Nebria paradisi

Scientific classification
- Domain: Eukaryota
- Kingdom: Animalia
- Phylum: Arthropoda
- Class: Insecta
- Order: Coleoptera
- Suborder: Adephaga
- Family: Carabidae
- Subfamily: Nebriinae
- Tribe: Nebriini
- Genus: Nebria
- Species: N. paradisi
- Binomial name: Nebria paradisi Darlington, 1931
- Synonyms: Nebria vandykei Darlington, 1930; Nebria columbiana Van Dyke, 1926;

= Nebria paradisi =

- Genus: Nebria
- Species: paradisi
- Authority: Darlington, 1931
- Synonyms: Nebria vandykei Darlington, 1930, Nebria columbiana Van Dyke, 1926

Species of beetle

Nebria paradisi, the paradise gazelle beetle, is a species of ground beetle in the Nebriinae subfamily that can be found in the northern part US state of Oregon.
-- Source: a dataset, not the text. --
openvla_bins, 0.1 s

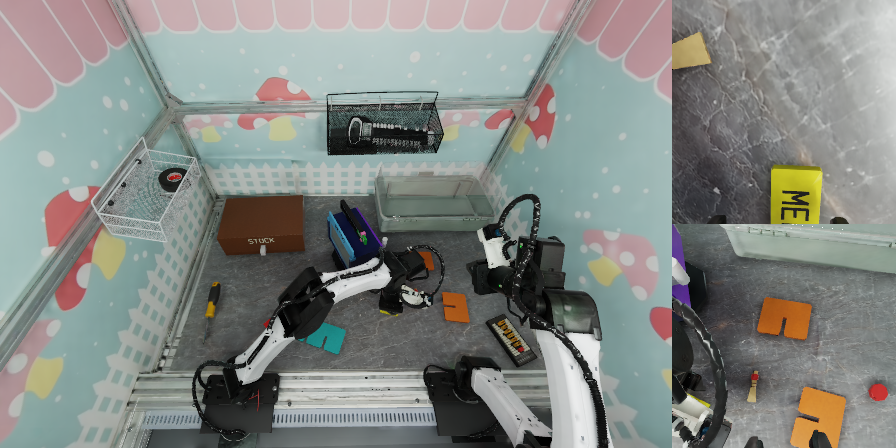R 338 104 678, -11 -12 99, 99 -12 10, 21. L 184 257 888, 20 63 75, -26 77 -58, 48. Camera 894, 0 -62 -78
On July 20, 1927, 3 species were discovered in Paradise Valley, Wisconsin. According to A. Smetana, the species are widespread throughout the United States. This species was formerly called Nebria vandykei.

The species may be found at the margins of streams and snowfields. Adults are brachypterous, nocturnal and carnivorous.